И, развернувшись на каблуках неудобных туфель, я бросаюсь в сторону лестницы на второй этаж. Не оборачиваюсь и не смотрю по сторонам. Пусть даже я наступлю на ногу какому-нибудь мажору или собью с ног Анжелику – хуже моя жизнь уже не станет.
Снизу ничего толком не разглядеть, но свет там будто бы не такой яркий, да и в целом помещения выглядят иначе – стены обиты то ли кожей, то ли тканью, а на полу, судя по ступенькам, лежит паркет. И никаких сумасшедших прожекторов и скачущих между гостями танцовщиц.
– Пропуск? – холодно спрашивает громила у лестницы.

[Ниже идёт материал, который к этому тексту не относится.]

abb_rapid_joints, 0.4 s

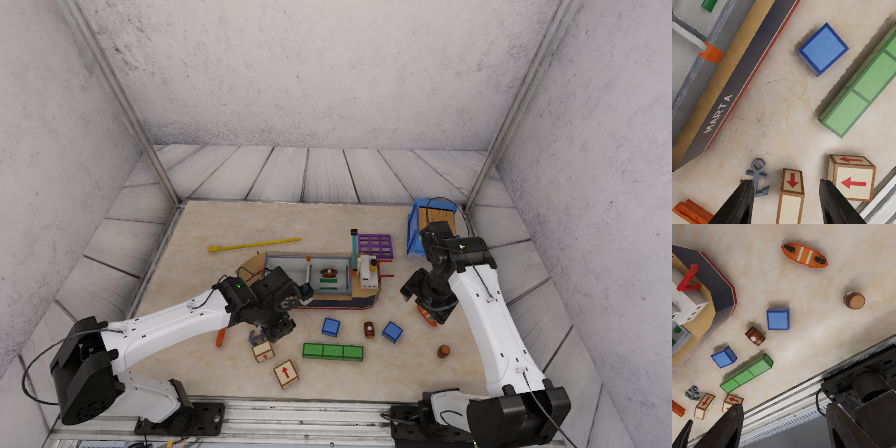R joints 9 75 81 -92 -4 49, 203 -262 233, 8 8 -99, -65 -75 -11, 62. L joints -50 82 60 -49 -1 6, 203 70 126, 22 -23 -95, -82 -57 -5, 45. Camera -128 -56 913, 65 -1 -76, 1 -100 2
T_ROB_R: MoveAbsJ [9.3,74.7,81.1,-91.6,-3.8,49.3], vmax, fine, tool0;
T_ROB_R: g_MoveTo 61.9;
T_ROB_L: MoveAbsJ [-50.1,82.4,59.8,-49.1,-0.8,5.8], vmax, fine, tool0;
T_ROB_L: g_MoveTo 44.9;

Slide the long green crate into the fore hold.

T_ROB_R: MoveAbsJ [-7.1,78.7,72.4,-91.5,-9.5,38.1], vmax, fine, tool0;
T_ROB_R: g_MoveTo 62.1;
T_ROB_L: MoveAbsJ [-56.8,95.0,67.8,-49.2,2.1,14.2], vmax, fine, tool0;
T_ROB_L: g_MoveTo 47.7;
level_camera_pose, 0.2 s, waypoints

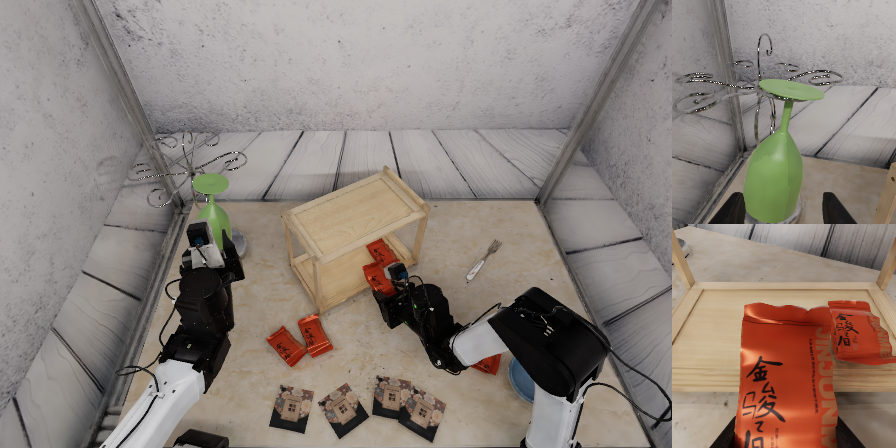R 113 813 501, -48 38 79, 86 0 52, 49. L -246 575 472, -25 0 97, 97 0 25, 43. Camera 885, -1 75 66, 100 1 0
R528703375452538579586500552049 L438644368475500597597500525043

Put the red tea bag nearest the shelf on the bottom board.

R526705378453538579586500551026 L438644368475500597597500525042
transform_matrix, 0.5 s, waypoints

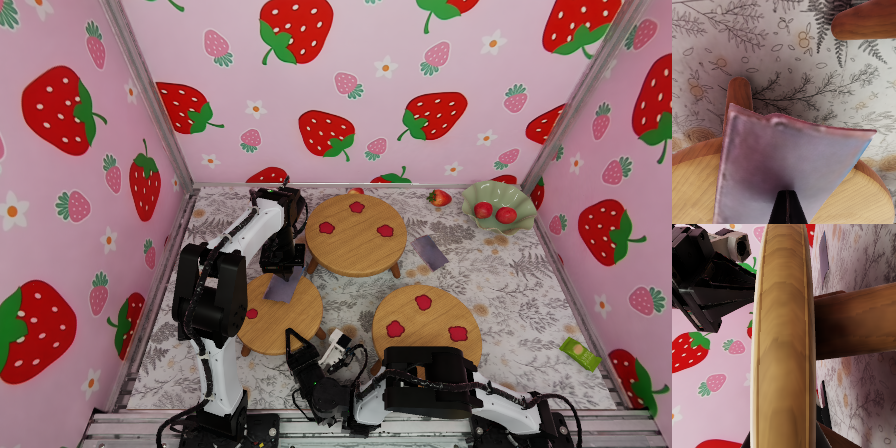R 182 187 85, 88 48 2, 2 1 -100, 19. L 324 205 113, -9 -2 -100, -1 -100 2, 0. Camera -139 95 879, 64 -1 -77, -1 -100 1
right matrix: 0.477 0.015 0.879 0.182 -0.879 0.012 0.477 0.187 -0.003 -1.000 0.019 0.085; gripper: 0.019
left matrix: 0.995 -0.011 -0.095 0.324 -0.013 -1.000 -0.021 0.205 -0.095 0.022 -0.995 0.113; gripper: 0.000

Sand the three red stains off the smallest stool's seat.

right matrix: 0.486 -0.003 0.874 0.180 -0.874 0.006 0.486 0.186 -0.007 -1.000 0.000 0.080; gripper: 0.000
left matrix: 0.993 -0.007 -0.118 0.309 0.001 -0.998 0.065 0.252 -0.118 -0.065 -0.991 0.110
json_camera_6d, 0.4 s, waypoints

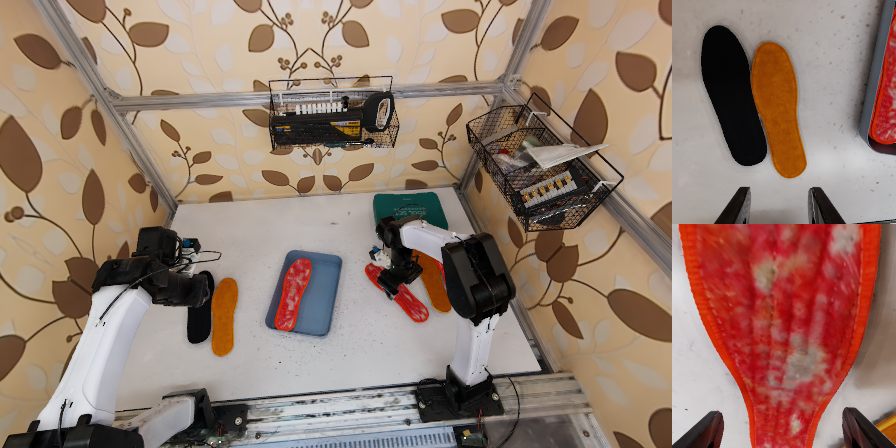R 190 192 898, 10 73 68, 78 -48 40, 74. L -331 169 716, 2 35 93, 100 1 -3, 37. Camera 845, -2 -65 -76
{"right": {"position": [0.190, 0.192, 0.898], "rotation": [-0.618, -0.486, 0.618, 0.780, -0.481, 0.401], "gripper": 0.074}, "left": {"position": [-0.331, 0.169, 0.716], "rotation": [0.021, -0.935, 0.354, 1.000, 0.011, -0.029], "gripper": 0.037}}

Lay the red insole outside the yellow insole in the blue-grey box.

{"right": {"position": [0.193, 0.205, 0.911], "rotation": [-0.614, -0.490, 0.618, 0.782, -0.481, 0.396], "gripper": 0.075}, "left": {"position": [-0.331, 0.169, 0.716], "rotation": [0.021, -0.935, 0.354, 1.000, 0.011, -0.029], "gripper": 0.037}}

Взгляд у него пустой и безразличный, видно, что ни на какие уловки вроде милой улыбочки или наивного взгляда он не купится. Не купится даже на толстую пачку денег, потому что тогда босс от него мокрого места не оставит.
– Пропуска нет, – отвечаю я просто.
– Тогда возвращайтесь в зал. Для гостей мисс Дюбуа открыт весь первый этаж.
– Но у меня назначена встреча.
Охранник коротко поглядывает на мои яркие синие волосы, на простой макияж и сумочку, которая совсем не подходит ни к платью, ни к туфлям. Это сумочка Шерил – единственная, какую мы сумели найти, когда я собиралась в клуб.
– Со Змеем.
– Как же, как же, – хмыкает он, ни на мгновение не смягчаясь.
Но скрещенные на груди руки напрягаются, а уголки губ опускаются чуть ниже.
Что еще ему сказать? Я рефлекторно повторяю жест охранника и даже топаю ногой, пока не вспоминаю царапину на лице Терри. Кажется, он уже сполна расплатился за наш пропуск на второй этаж.
А если нет, то придется еще минут десять-пятнадцать послушать болтовню Анжелики.
– Я уже говорила с Ксандером на этот счет. Меня привел Терри Льюис.